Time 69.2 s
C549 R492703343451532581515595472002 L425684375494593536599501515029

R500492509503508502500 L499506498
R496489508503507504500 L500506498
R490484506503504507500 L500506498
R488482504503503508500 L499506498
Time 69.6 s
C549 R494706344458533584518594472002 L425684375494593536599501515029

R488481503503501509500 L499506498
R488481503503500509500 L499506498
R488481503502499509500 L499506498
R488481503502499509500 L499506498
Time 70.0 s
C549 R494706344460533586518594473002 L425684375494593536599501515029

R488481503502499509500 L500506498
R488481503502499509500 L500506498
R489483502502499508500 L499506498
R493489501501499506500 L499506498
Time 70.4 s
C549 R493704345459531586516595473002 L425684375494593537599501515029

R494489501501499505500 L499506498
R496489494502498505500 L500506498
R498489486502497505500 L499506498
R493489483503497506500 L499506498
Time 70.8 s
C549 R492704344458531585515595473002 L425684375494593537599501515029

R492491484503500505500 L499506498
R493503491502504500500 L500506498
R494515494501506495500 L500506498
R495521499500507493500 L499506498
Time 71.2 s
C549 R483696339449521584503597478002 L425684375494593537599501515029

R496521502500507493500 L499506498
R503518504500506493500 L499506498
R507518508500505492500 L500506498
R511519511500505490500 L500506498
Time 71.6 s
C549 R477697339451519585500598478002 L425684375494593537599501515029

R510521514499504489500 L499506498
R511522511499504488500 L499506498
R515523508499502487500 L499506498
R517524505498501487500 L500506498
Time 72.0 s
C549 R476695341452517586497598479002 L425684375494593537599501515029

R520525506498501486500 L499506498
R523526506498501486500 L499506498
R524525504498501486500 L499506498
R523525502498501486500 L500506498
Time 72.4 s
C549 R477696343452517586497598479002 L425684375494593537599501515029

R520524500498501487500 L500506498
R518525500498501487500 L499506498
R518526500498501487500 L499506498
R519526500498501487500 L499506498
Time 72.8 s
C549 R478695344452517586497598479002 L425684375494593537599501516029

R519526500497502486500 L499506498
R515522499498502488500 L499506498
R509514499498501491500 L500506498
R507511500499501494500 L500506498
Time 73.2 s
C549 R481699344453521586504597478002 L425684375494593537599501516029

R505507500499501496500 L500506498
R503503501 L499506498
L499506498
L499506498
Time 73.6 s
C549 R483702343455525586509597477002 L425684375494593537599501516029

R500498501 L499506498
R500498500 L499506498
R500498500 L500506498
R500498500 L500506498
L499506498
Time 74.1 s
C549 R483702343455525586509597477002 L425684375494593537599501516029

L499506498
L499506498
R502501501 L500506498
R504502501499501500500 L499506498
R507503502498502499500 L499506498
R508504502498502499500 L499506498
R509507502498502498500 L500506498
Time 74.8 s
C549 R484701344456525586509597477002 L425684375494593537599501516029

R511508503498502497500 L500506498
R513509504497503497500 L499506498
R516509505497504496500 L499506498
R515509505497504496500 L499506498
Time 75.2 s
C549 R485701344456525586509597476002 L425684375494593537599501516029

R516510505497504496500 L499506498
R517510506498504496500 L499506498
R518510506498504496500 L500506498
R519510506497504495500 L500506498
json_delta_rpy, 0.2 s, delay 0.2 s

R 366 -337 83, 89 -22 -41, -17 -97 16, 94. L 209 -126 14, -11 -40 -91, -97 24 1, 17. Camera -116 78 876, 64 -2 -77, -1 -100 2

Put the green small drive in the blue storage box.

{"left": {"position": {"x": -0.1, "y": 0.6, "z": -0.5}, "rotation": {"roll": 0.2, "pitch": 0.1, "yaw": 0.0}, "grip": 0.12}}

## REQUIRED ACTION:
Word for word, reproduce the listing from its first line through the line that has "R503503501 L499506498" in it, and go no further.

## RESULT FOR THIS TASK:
Time 69.2 s
C549 R492703343451532581515595472002 L425684375494593536599501515029

R500492509503508502500 L499506498
R496489508503507504500 L500506498
R490484506503504507500 L500506498
R488482504503503508500 L499506498
Time 69.6 s
C549 R494706344458533584518594472002 L425684375494593536599501515029

R488481503503501509500 L499506498
R488481503503500509500 L499506498
R488481503502499509500 L499506498
R488481503502499509500 L499506498
Time 70.0 s
C549 R494706344460533586518594473002 L425684375494593536599501515029

R488481503502499509500 L500506498
R488481503502499509500 L500506498
R489483502502499508500 L499506498
R493489501501499506500 L499506498
Time 70.4 s
C549 R493704345459531586516595473002 L425684375494593537599501515029

R494489501501499505500 L499506498
R496489494502498505500 L500506498
R498489486502497505500 L499506498
R493489483503497506500 L499506498
Time 70.8 s
C549 R492704344458531585515595473002 L425684375494593537599501515029

R492491484503500505500 L499506498
R493503491502504500500 L500506498
R494515494501506495500 L500506498
R495521499500507493500 L499506498
Time 71.2 s
C549 R483696339449521584503597478002 L425684375494593537599501515029

R496521502500507493500 L499506498
R503518504500506493500 L499506498
R507518508500505492500 L500506498
R511519511500505490500 L500506498
Time 71.6 s
C549 R477697339451519585500598478002 L425684375494593537599501515029

R510521514499504489500 L499506498
R511522511499504488500 L499506498
R515523508499502487500 L499506498
R517524505498501487500 L500506498
Time 72.0 s
C549 R476695341452517586497598479002 L425684375494593537599501515029

R520525506498501486500 L499506498
R523526506498501486500 L499506498
R524525504498501486500 L499506498
R523525502498501486500 L500506498
Time 72.4 s
C549 R477696343452517586497598479002 L425684375494593537599501515029

R520524500498501487500 L500506498
R518525500498501487500 L499506498
R518526500498501487500 L499506498
R519526500498501487500 L499506498
Time 72.8 s
C549 R478695344452517586497598479002 L425684375494593537599501516029

R519526500497502486500 L499506498
R515522499498502488500 L499506498
R509514499498501491500 L500506498
R507511500499501494500 L500506498
Time 73.2 s
C549 R481699344453521586504597478002 L425684375494593537599501516029

R505507500499501496500 L500506498
R503503501 L499506498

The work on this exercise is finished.